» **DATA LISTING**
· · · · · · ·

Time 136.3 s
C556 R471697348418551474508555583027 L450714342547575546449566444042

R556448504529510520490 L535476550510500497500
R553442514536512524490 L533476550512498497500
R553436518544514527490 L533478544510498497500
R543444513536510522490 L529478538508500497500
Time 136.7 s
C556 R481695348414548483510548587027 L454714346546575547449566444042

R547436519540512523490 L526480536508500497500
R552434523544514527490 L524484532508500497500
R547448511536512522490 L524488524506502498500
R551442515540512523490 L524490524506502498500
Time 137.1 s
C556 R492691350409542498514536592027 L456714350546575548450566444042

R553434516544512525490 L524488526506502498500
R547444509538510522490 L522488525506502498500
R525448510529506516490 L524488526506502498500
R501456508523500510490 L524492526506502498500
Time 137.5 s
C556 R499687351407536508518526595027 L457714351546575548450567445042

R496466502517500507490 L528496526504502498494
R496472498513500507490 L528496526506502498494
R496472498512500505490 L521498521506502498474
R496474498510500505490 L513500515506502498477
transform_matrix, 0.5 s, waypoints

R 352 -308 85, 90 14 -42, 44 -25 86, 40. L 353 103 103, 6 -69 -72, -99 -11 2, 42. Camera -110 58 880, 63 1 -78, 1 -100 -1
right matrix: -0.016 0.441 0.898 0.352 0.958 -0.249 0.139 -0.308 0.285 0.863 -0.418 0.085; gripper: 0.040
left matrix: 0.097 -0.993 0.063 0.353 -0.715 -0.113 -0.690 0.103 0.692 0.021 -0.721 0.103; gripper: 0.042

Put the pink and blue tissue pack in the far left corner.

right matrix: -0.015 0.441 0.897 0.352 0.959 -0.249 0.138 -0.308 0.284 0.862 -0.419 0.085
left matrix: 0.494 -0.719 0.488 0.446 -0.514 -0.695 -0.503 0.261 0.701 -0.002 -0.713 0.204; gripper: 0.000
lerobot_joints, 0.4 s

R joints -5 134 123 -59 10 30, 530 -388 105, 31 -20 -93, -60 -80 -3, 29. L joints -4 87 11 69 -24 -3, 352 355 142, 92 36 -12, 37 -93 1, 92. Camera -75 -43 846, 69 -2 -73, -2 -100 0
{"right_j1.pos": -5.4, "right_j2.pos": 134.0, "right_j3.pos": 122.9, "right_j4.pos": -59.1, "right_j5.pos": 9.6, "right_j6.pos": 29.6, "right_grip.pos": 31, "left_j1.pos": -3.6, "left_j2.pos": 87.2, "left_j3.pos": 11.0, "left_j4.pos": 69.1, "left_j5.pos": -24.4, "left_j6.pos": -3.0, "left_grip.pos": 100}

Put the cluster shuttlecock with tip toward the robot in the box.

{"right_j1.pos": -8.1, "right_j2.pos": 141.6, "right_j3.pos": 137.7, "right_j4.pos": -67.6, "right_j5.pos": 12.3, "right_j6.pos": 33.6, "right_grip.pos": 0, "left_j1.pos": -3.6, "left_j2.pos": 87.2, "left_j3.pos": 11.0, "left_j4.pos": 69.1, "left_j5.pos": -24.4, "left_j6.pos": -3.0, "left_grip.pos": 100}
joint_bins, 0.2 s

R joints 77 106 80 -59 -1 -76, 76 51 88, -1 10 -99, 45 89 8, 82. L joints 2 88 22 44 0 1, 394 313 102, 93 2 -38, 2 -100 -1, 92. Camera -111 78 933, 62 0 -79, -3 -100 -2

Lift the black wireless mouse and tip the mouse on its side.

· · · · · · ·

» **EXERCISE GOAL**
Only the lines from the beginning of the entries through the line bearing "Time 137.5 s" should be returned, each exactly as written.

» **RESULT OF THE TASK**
Time 136.3 s
C556 R471697348418551474508555583027 L450714342547575546449566444042

R556448504529510520490 L535476550510500497500
R553442514536512524490 L533476550512498497500
R553436518544514527490 L533478544510498497500
R543444513536510522490 L529478538508500497500
Time 136.7 s
C556 R481695348414548483510548587027 L454714346546575547449566444042

R547436519540512523490 L526480536508500497500
R552434523544514527490 L524484532508500497500
R547448511536512522490 L524488524506502498500
R551442515540512523490 L524490524506502498500
Time 137.1 s
C556 R492691350409542498514536592027 L456714350546575548450566444042

R553434516544512525490 L524488526506502498500
R547444509538510522490 L522488525506502498500
R525448510529506516490 L524488526506502498500
R501456508523500510490 L524492526506502498500
Time 137.5 s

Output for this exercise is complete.